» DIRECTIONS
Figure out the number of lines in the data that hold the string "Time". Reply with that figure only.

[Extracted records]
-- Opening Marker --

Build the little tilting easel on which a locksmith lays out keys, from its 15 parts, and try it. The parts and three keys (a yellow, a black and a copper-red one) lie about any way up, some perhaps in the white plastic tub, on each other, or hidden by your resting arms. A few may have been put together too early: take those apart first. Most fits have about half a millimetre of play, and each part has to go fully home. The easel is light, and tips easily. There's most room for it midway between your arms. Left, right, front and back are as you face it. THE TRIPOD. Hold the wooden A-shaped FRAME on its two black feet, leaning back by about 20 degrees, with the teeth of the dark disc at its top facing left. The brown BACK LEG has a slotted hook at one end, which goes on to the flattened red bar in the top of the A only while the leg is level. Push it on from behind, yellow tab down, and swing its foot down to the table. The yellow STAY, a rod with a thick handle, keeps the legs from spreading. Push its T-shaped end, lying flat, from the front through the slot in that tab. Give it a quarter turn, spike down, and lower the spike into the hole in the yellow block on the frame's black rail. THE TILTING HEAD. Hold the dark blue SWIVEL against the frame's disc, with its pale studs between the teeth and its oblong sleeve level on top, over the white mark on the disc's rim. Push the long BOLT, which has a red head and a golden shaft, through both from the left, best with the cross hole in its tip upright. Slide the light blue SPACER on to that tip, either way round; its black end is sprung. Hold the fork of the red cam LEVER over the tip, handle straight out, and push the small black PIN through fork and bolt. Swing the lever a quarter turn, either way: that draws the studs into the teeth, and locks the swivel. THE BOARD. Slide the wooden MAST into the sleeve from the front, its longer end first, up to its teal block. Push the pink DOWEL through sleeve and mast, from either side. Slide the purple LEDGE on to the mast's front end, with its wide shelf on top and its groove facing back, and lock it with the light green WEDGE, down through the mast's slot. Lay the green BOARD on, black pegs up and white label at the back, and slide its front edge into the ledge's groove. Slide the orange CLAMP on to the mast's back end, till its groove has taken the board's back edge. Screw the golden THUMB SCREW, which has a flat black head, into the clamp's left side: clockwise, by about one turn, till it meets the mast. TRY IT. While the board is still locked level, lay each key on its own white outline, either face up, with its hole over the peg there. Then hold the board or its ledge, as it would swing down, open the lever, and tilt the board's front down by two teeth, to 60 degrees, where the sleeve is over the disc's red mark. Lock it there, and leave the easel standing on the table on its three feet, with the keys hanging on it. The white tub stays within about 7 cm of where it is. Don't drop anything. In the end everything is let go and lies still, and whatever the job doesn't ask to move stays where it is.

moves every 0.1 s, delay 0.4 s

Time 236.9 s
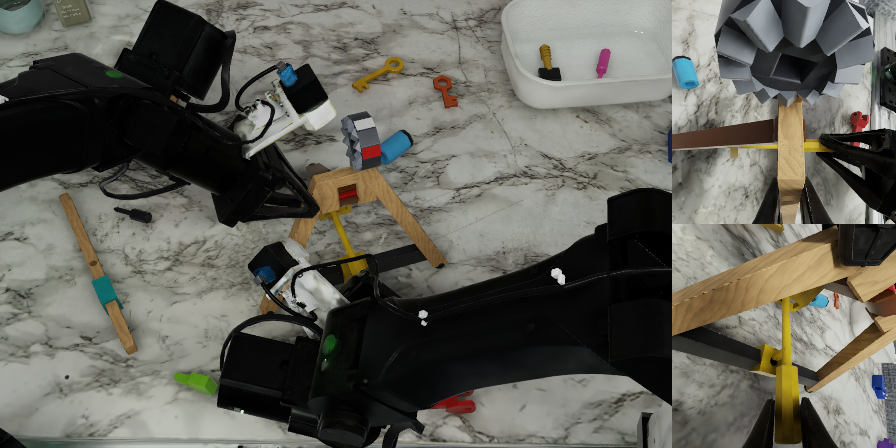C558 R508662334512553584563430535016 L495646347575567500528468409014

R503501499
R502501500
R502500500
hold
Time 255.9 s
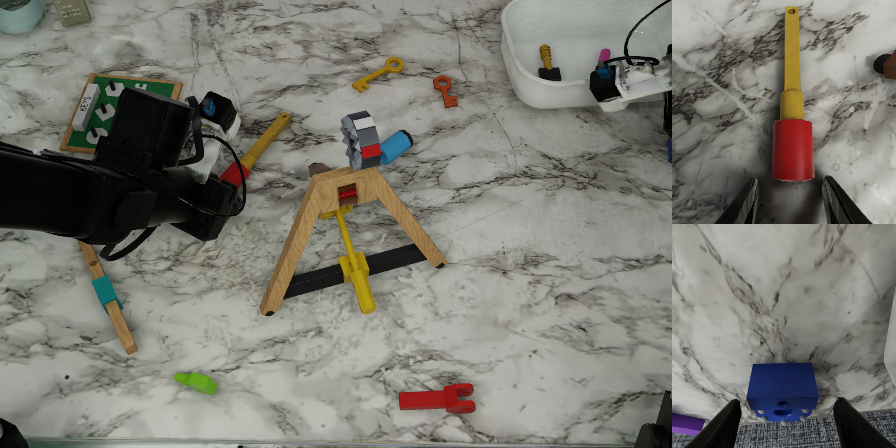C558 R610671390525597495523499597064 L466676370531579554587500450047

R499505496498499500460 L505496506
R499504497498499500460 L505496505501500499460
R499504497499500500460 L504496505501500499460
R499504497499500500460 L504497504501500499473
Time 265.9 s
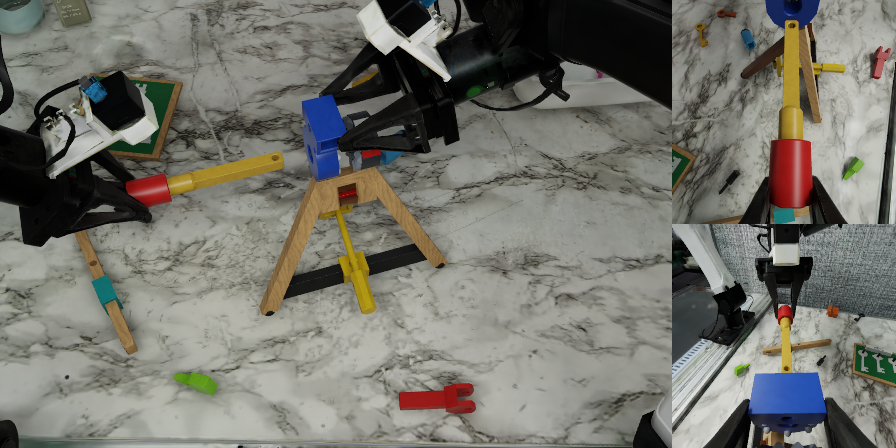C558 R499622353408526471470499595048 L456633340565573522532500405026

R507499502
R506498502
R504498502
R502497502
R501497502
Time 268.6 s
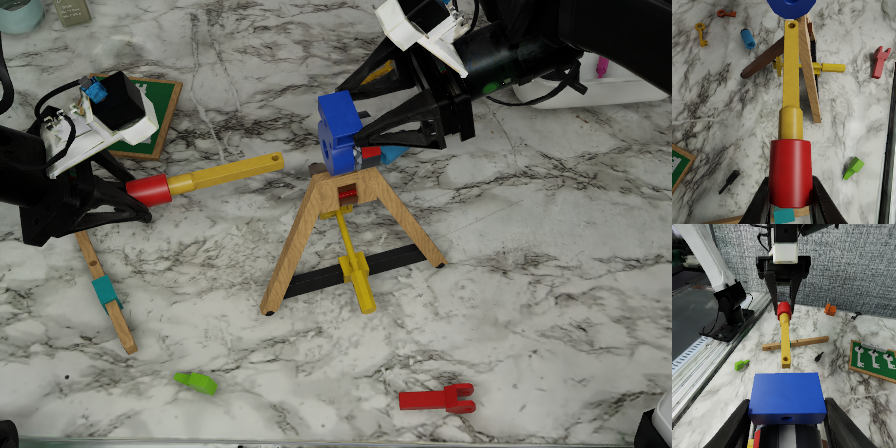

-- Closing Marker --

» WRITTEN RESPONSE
4